Es ist wohl die Rolle seines Lebens: Oscar Wilde, dem der britische Starschauspieler Rupert Everett nun mit „The Happy Prince“ ein spätes filmisches Denkmal gesetzt hat. Vor gut zehn Jahren begann er das Drehbuch dafür zu schreiben und übernahm am Ende nicht nur die Hauptrolle sondern auch die Regie.

Eine Liebeserklärung an Oscar Wilde

Herausgekommen ist eine einzige Liebeserklärung an den irischen Dichter, aber keine die ihn verherrlicht oder idealisiert, sondern ihn als gebrochenen kranken Mann im selbst gewählten Pariser Exil zeigt.

Zuvor hat er wegen homosexueller Unzucht in einem englischen Zuchthaus gesessen, die Anklage „verdankte“ er dem Vater seines früheren Liebhabers, des Lord Alfred Douglas „Bosie“ (Colin Morgan).

Die Zwangsarbeit hat die Gesundheit des Dichters ruiniert

Das Gefängnis und die damit einhergehende Zwangsarbeit hat die Gesundheit des einst gefeierten Dichters ruiniert genau wie seine gesellschaftliche Stellung.
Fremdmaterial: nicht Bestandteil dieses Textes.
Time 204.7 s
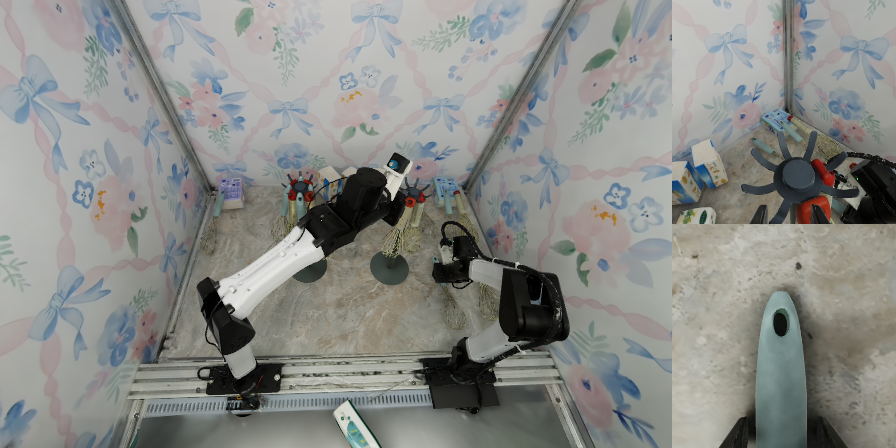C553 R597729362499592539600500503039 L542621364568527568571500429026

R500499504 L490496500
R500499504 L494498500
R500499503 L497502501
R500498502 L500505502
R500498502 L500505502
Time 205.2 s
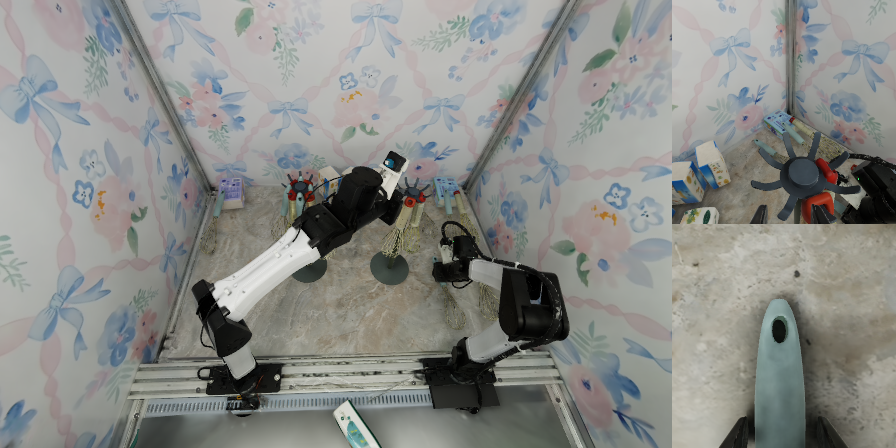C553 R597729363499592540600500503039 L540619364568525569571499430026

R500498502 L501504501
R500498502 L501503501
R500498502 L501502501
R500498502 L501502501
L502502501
Und mit Hilfe seiner Freunde Robbie Ross (Edwin Thomas) und Reggie Turner (Colin Firth), die ihn finanziell wie emotional unterstützen, hat er jetzt Zuflucht in Frankreich gefunden.

Dort nimmt er gegen ihren Rat auch wieder Kontakt zu Bosie auf, eine Begegnung, die recht hoffnungslos verläuft. Und Gesellschaft leisten ihm nun vor allem ein Strichjunge und dessen kleiner Bruder, denen er das Märchen vom glücklichen Prinzen erzählt, wie einst seinen beiden Söhnen.

Beeindruckend: Rupert Everetts schauspielerische Kraft

Der Film selbst, der mit zahlreichen Rückblenden und halluzinatorischen Szenen arbeitet, zeichnet die letzten drei Jahre seines Lebens nach bis zu Wildes Tod im Jahr 1900 – eine Zeit voller Alkoholexzesse, Armut und Verbitterung.

Beeindruckend ist neben dieser beängstigenden Tristesse besonders die schauspielerische Kraft und überbordende Leidenschaft, mit denen Everett diese Figur spielt. Eine ganz große Leistung, die auch die bisweilen eher konventionell biedere Inszenierung vergessen lässt.